Teungku Hasan, ayahnya Daud merupakan orang paling dekat dengan ODGJ tersebut. Sang ayah sering membawa Daud ke pantai, sekadar memberikan kesegaran di dalam jiwanya. Tapi delapan tahun lalu Teungku Hasan meninggal dunia.
Saat kamar tempat Daud dibuka, Kapolres Pidie Jaya AKBP Ahmad Faisal Pasaribu diberikan kepercayaan membukakan gembok yang mengunci rantai besi. Rantai besi itu dipasang melintang di pintu tripleks.
Mulai Jumat, 7 Februari 2025, Pidie Jaya sudah bebas pasung. Delapan ODGJ yang selama ini dipasung oleh keluarga masing-masing, telah seluruhnya di bawa ke Rumah Sakit Jiwa (RSJ) Aceh.
“Pidie Jaya telah bebas pasung mulai hari ini,” kata Dadek.
Dadek mengatakan, para ODGJ secara umum berasal dari kalangan masyarakat miskin. Penyebab mereka mengalami gangguan jiwa, karena masalah keluarga. Pengidap skizofrenia hanya bisa sembuh secara klinis saja. Mereka bergantung pada obat sepanjang hidupnya.
Dadek mengatakan meskipun nanti ODGJ tersebut telah sembuh secara klinis, memulangkan mereka kembali ke kampung halaman, juga dilematis. Selain warga tidak percaya lagi kepada mereka—apalagi bila menggunakan senjata tajam–, obat juga berpotensi tidak diminum secara rutin.

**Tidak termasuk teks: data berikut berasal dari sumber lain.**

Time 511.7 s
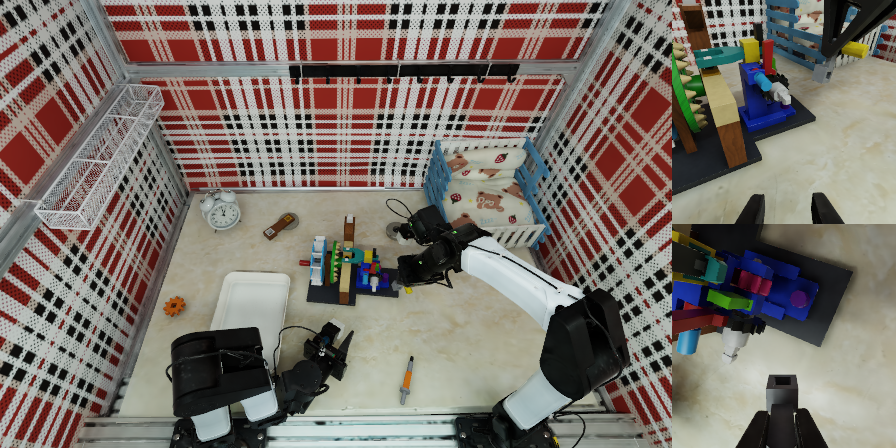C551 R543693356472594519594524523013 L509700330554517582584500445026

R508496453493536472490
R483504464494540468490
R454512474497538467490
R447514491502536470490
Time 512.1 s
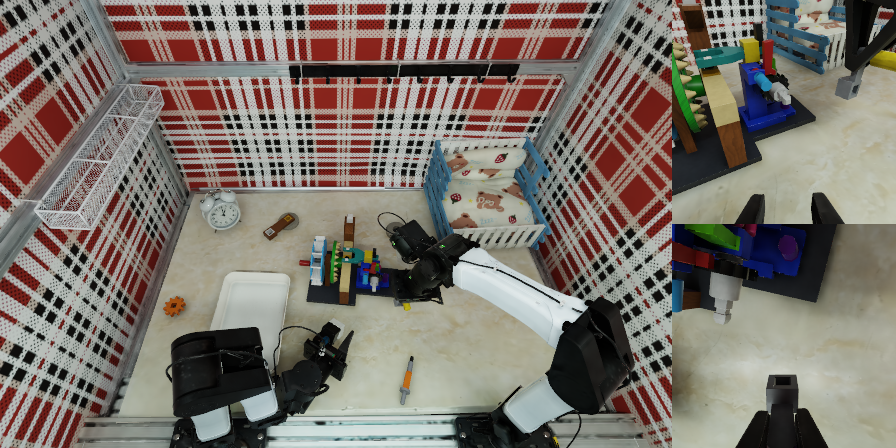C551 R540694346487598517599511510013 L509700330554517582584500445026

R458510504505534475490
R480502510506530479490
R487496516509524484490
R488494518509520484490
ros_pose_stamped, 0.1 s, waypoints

Untuk persoalan tersebut, Pemerintah Aceh sudah memiliki jalan keluar. Para ODGJ yang nanti dinyatakan sembuh secara klinis, akan ditempatkan di Kuta Malaka, Aceh Besar. Di sana Pemerintah Aceh memiliki fasilitas rehabilitasi psikososial, berupa gedung dan lahan pertanian di atas tanah seluas 26 hektar.
“Nanti mereka diberikan pekerjaan mengelola lahan pertanian, sembari diawasi secara ketat oleh petugas,” kata Dadek.
Stop Pasung untuk ODGJ
Penjabat Gubernur Aceh Dr. Safrizal ZA, Jumat (7/2/2025) pagi di Pendopo Bupati Pidie Jaya, meluncurkan program stop pasung sebagai bagian dari upaya Aceh menuju eliminasi praktik pasung terhadap Orang Dengan Gangguan Jiwa (ODGJ).

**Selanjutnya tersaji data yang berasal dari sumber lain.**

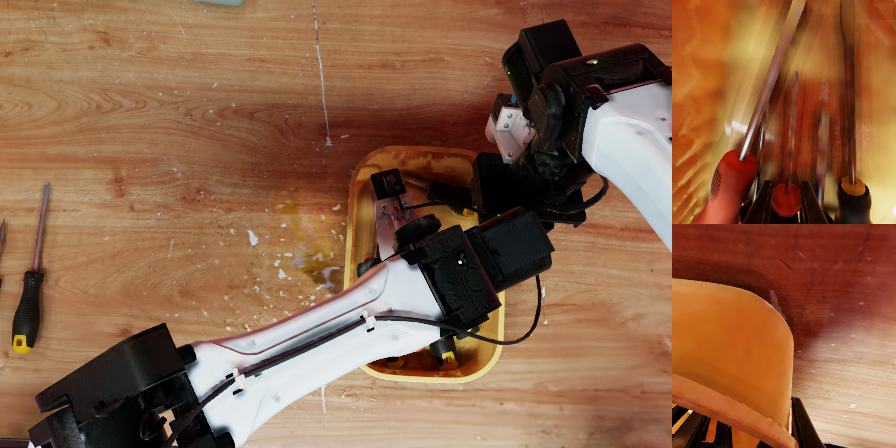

Dalam pidatonya di hadapan seluruh penjabat bupati dan wali kota, Safrizal mengatakan pasung terhadap ODGJ bukanlah solusi. Atas alasan kemanusiaan, ia mengimbau seluruh rakyat Aceh menghentikan pemasungan terhadap ODGJ.
Imbauan itu bukan sekadar melarang, tapi juga berisi tindakan nyata, menjemput ODGJ untuk dibawa ke RS Jiwa di Banda Aceh.
Safrizal mengintruksikan kepada seluruh kepala daerah tingkat II di Aceh, supaya mengirimkan data lengkap daftar ODGJ yang telah dipasung. Pemerintah Aceh akan mengirimkan tim kesehatan untuk memeriksa dan menjemput ODGJ tersebut.